Background: The movement of ions, particularly Ca2+, across the plasma membrane of neurons is regarded as an initial element of the development of ischemic neuronal damage. Because the mechanism by which lidocaine protects neurons against ischemia is unclear, the effects of lidocaine on the ischemia-induced membrane depolarization, histologic outcome, and the change in the intracellular Ca2+ concentration in the gerbil hippocampus were studied.
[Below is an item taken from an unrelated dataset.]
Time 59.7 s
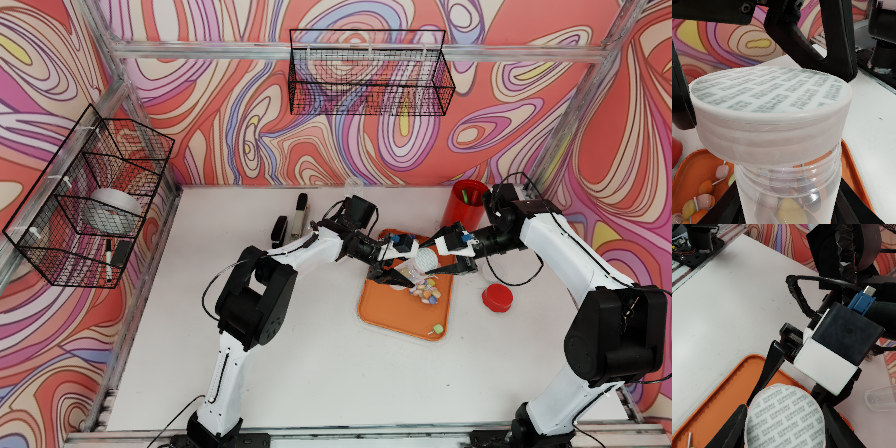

Methods: The changes in the direct-current potential shift in the hippocampal CA1 area produced by transient forebrain ischemia for 4 min were compared in animals given lidocaine (0.8 micromol administered intracerebroventricularly) 10 min before ischemia and those given saline. The histologic outcome was evaluated 7 days after ischemia by assessing delayed neuronal death in hippocampal CA1 pyramidal cells in these animals. In a second study, hypoxia-induced intracellular Ca2+ increases were evaluated by in vitro microfluorometry in gerbil hippocampal slices, and the effects of lidocaine (10, 50, and 100 microM) on the Ca2+ accumulation were examined. In addition, the effect of lidocaine (100 microM) drug perfusion with a Ca2+-free ischemia-like medium was investigated.
Results: The preischemic administration of lidocaine delayed the onset of the ischemia-induced membrane depolarization (anoxic depolarization) and reduced its maximal amplitude. The histologic outcome was improved by the preischemic treatment with lidocaine. The in vitro hypoxia-induced increase in the intracellular concentration of Ca2+ was suppressed by the perfusion with lidocaine-containing mediums (50 and 100 microM), regarding the initiation and the extent of the increase. The hypoxia-induced intracellular Ca2+ elevation in the Ca2+-free condition was similar to that in the Ca2+-containing condition. Perfusion with lidocaine (100 microM) inhibited this elevation in the Ca2+-free condition.
Conclusions: Lidocaine helps protect neurons from ischemia by suppressing the direct-current potential shift, by inhibiting the release of Ca2+ from the intracellular Ca2+ stores, and by inhibiting the influx from the extracellular space.